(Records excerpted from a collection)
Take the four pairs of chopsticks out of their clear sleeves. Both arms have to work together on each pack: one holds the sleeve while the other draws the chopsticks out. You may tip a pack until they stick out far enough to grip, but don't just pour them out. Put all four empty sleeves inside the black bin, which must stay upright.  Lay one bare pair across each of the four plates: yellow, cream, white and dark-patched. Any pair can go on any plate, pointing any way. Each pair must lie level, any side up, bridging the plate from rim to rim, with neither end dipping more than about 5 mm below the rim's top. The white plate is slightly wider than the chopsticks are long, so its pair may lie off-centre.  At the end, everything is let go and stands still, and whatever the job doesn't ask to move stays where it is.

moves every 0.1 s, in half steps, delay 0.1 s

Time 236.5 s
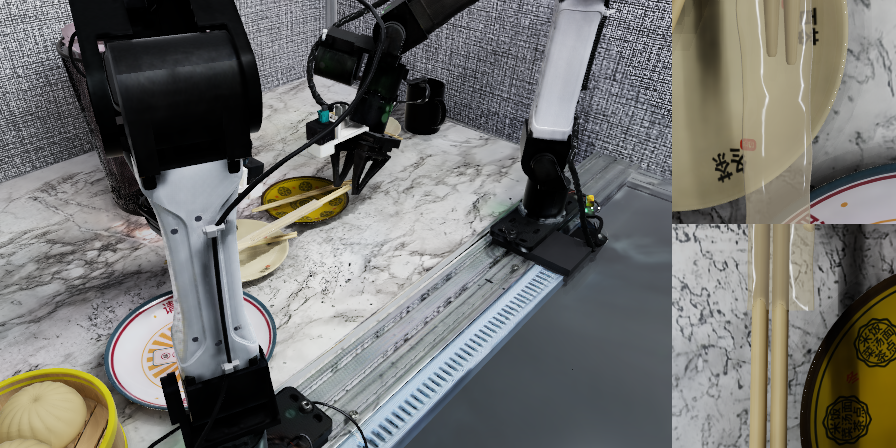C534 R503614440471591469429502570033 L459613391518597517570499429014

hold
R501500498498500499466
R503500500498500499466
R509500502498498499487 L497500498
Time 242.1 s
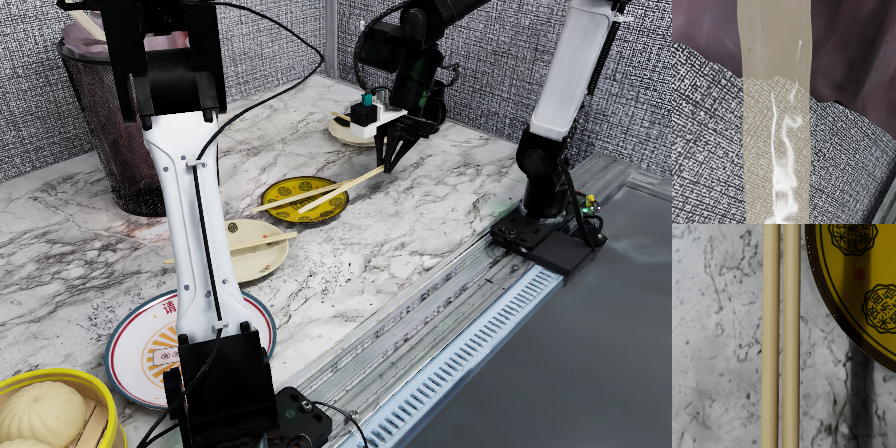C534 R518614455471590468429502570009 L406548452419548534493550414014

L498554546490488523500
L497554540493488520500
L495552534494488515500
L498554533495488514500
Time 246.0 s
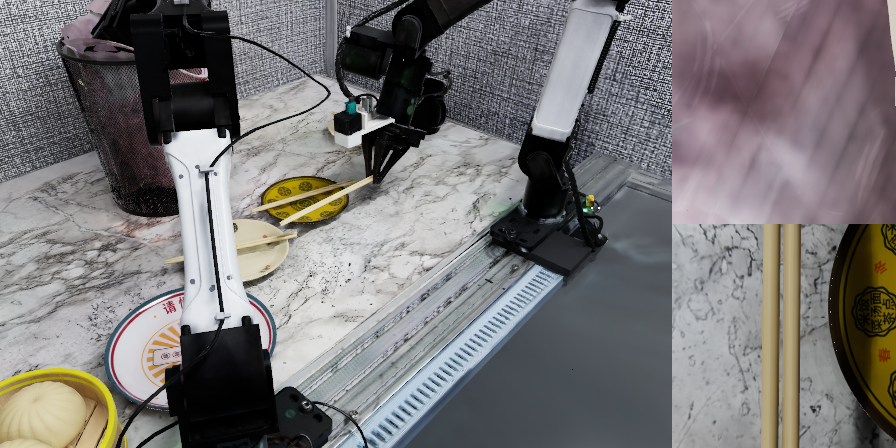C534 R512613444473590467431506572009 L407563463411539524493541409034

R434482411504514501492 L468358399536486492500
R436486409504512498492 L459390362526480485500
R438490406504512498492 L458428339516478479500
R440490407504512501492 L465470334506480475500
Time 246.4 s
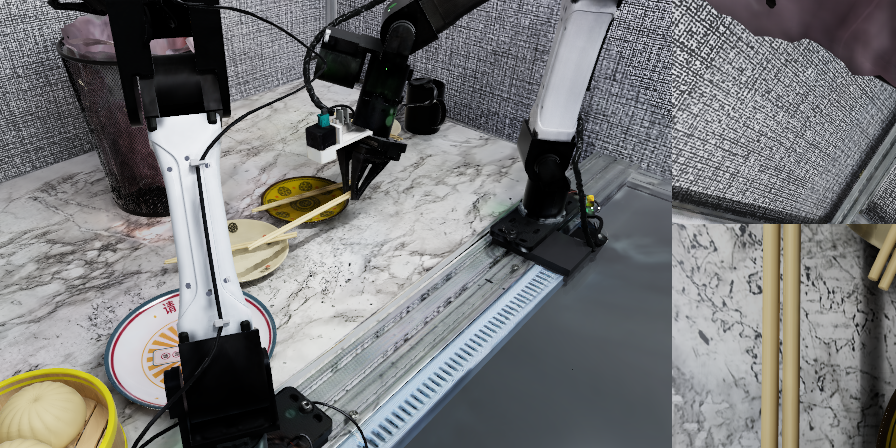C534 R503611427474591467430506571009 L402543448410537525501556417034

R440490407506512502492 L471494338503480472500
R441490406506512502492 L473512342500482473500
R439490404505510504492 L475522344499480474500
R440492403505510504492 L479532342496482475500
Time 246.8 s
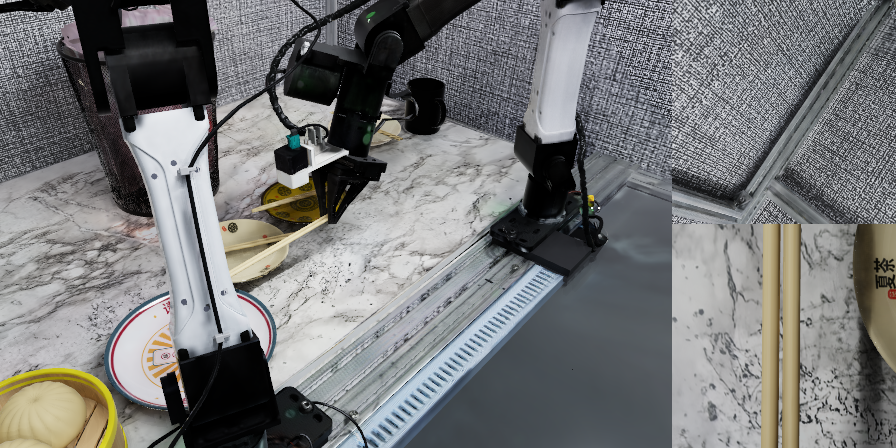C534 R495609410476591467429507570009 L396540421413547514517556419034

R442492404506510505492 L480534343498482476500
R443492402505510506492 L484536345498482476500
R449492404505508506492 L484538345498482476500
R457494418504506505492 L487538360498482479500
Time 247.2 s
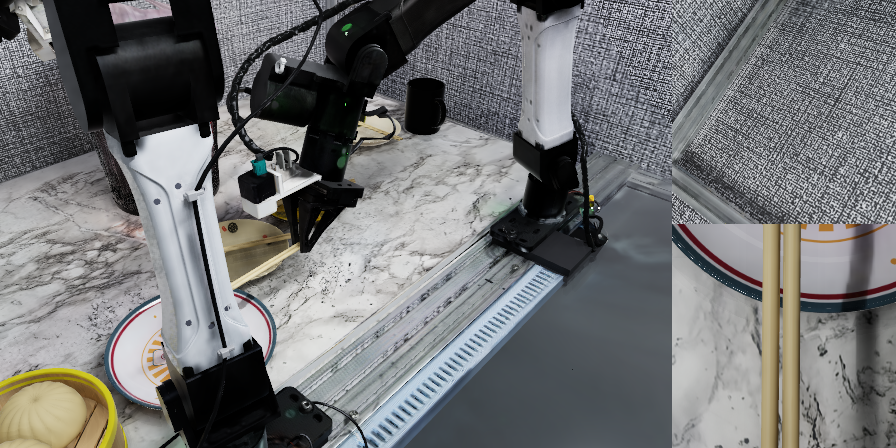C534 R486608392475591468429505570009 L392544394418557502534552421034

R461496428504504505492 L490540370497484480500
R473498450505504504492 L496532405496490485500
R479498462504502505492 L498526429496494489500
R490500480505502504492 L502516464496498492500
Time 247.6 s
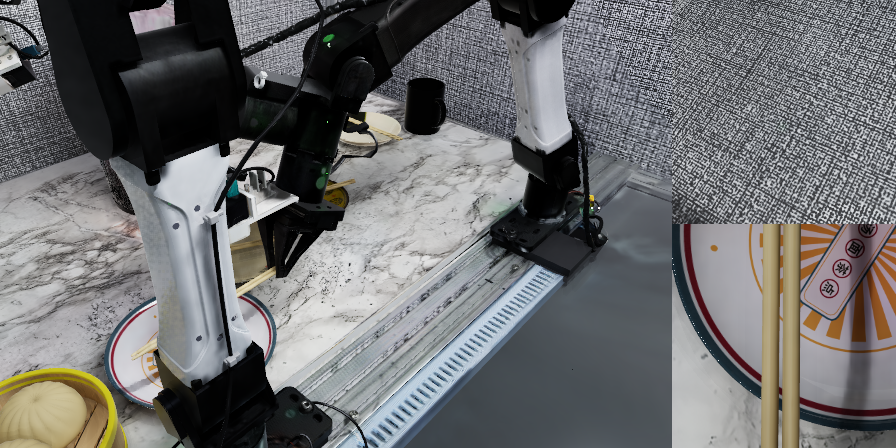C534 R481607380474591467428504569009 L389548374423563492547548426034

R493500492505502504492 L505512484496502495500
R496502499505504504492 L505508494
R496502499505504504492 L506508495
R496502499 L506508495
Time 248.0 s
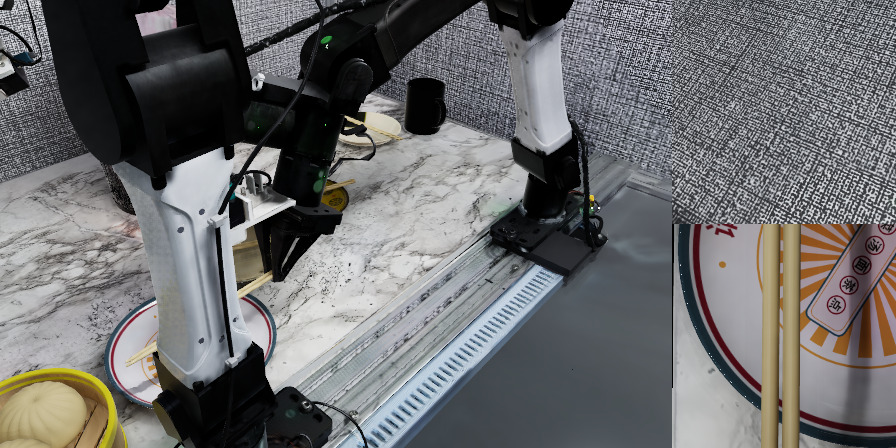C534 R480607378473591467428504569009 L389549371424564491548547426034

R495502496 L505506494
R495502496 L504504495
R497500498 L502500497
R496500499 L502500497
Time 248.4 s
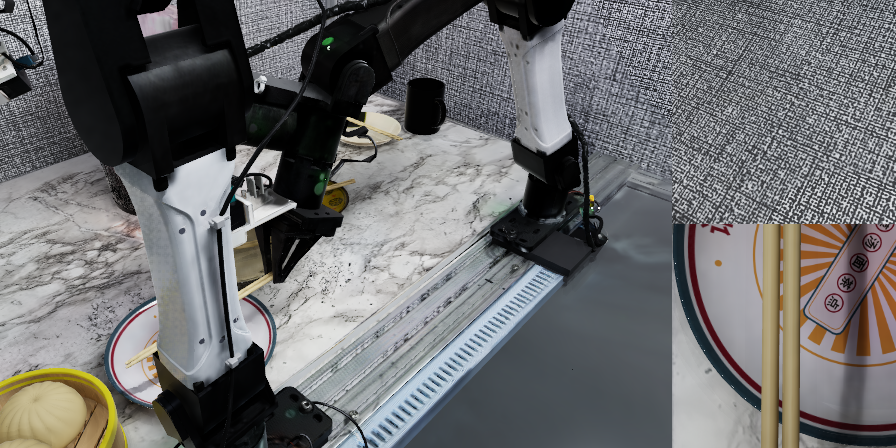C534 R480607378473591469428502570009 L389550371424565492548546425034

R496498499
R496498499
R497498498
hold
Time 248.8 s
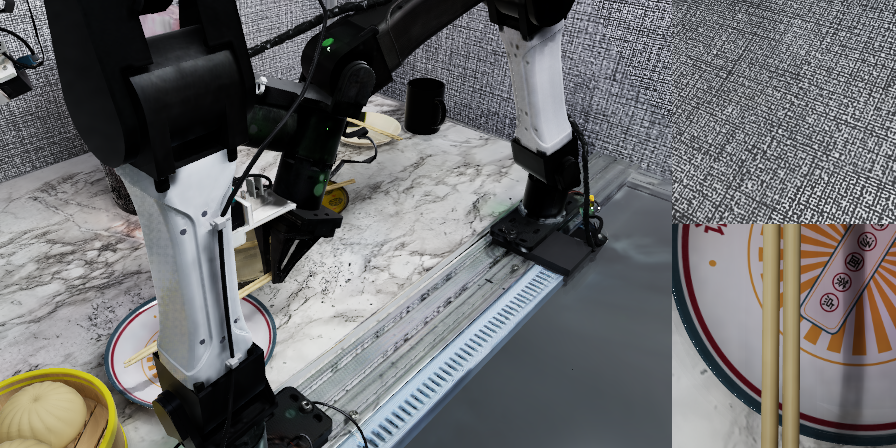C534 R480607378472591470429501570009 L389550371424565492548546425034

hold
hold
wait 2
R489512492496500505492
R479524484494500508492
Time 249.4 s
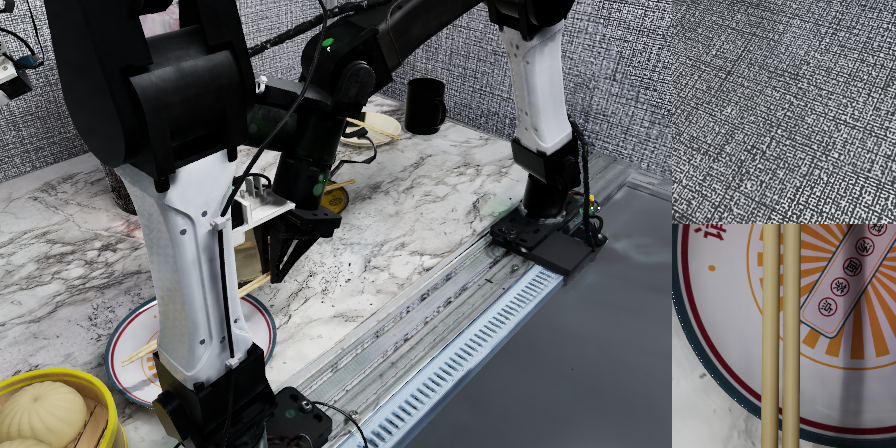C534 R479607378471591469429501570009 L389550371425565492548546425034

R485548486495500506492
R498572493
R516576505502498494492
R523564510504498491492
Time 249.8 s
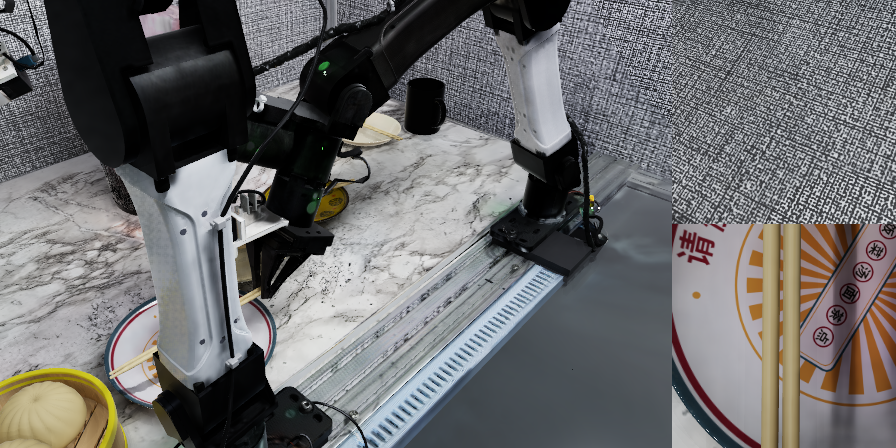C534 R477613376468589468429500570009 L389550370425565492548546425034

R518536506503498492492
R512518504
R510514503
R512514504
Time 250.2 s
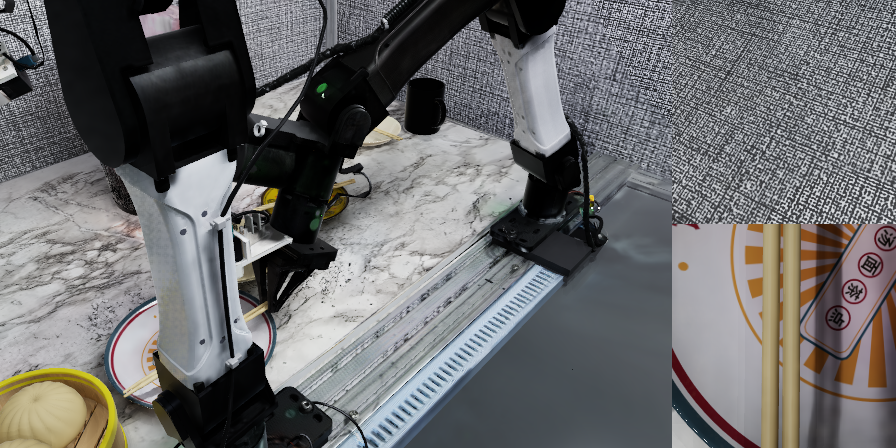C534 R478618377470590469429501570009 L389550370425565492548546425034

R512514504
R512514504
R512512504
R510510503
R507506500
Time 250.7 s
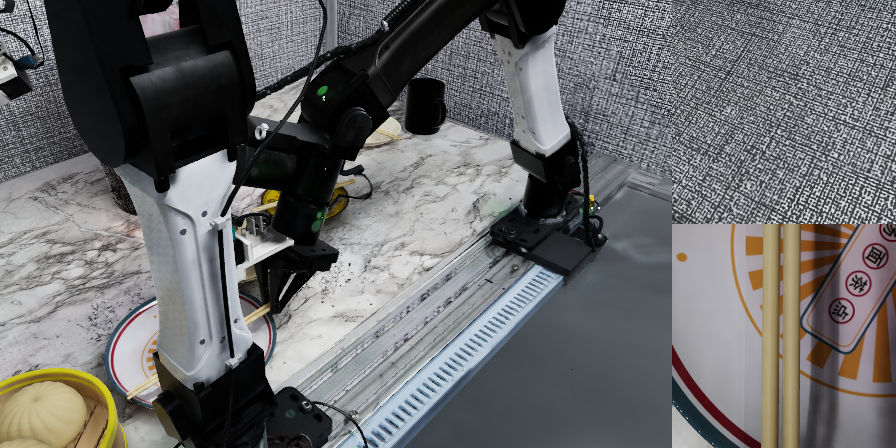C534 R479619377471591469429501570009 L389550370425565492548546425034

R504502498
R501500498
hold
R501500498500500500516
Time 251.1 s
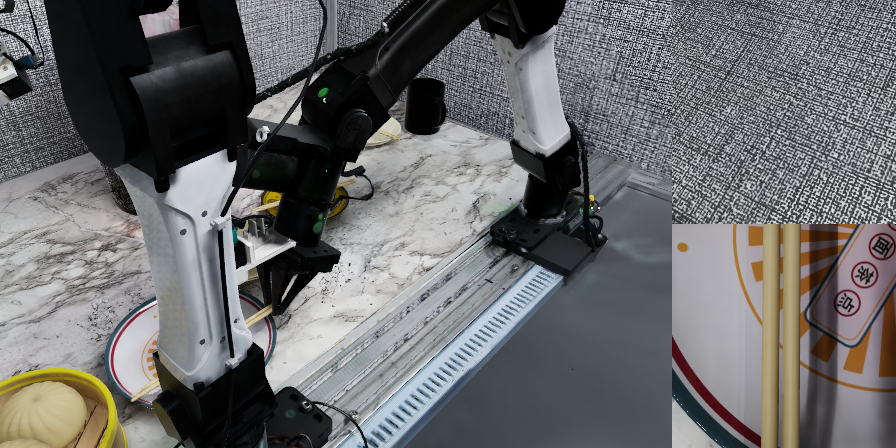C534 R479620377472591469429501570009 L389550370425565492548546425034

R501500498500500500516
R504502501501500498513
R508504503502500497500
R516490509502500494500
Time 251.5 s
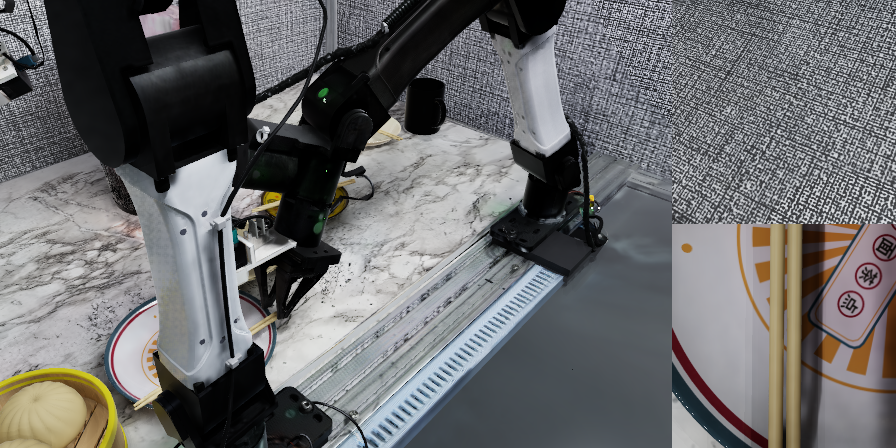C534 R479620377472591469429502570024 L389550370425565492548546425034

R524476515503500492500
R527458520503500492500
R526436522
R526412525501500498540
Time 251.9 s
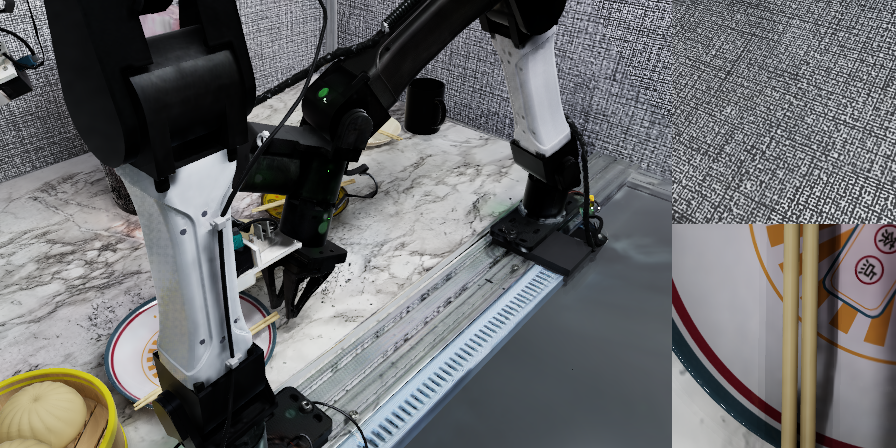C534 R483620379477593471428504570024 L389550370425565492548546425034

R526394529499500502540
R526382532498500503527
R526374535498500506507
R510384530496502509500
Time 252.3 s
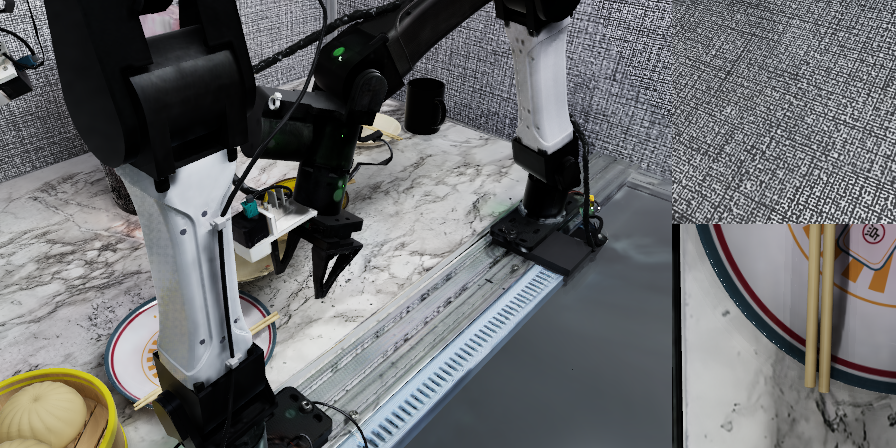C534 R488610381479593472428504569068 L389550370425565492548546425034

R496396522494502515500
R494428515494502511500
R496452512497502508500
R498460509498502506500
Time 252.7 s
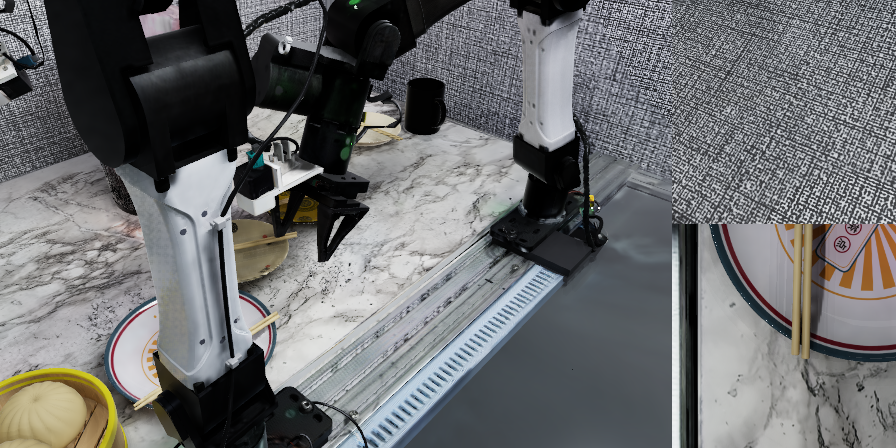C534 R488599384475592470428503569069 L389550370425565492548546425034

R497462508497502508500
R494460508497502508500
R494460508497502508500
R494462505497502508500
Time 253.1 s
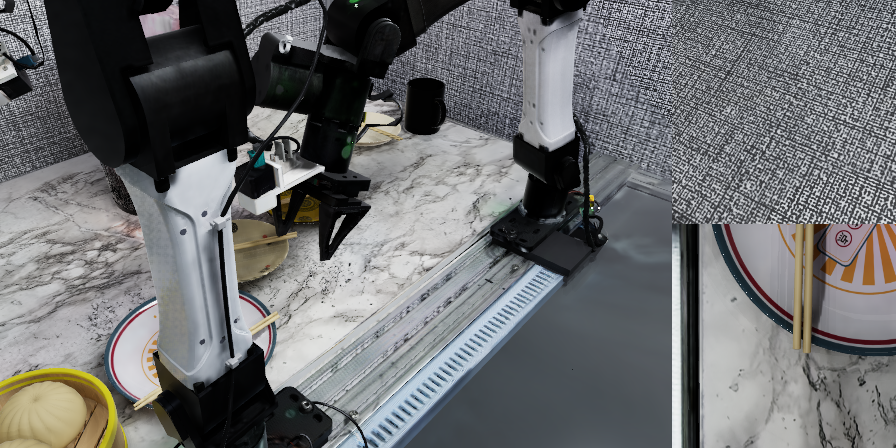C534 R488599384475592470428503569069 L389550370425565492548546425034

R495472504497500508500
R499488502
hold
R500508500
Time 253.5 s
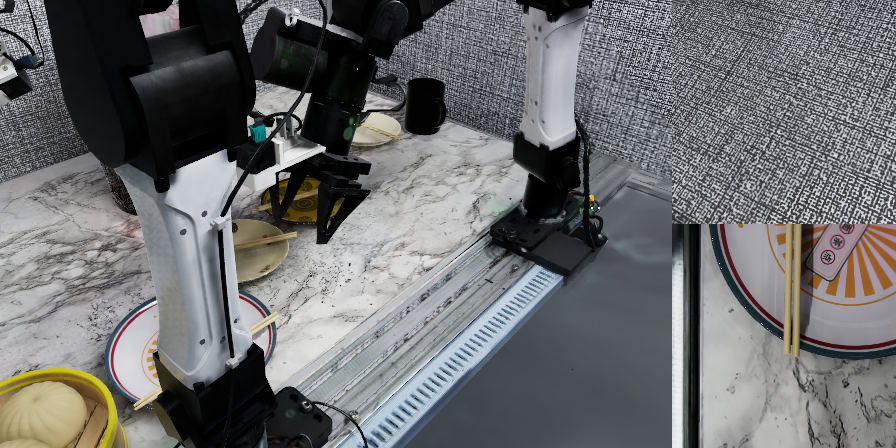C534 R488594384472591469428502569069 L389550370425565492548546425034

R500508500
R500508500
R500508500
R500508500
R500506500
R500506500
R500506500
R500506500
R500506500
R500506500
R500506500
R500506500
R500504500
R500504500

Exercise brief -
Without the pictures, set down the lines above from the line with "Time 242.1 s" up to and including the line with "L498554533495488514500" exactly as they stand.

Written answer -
Time 242.1 s
C534 R518614455471590468429502570009 L406548452419548534493550414014

L498554546490488523500
L497554540493488520500
L495552534494488515500
L498554533495488514500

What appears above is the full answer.